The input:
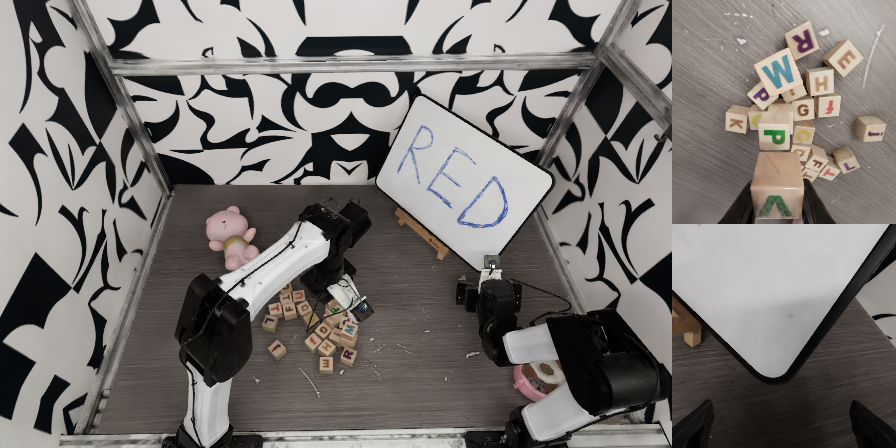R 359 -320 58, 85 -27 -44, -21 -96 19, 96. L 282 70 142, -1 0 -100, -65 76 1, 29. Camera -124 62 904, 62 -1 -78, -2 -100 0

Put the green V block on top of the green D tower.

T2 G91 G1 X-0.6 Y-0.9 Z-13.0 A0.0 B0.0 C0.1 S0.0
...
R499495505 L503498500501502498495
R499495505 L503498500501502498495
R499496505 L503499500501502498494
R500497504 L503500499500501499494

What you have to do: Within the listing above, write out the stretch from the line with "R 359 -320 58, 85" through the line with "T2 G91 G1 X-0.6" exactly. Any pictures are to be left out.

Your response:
R 359 -320 58, 85 -27 -44, -21 -96 19, 96. L 282 70 142, -1 0 -100, -65 76 1, 29. Camera -124 62 904, 62 -1 -78, -2 -100 0

Put the green V block on top of the green D tower.

T2 G91 G1 X-0.6 Y-0.9 Z-13.0 A0.0 B0.0 C0.1 S0.0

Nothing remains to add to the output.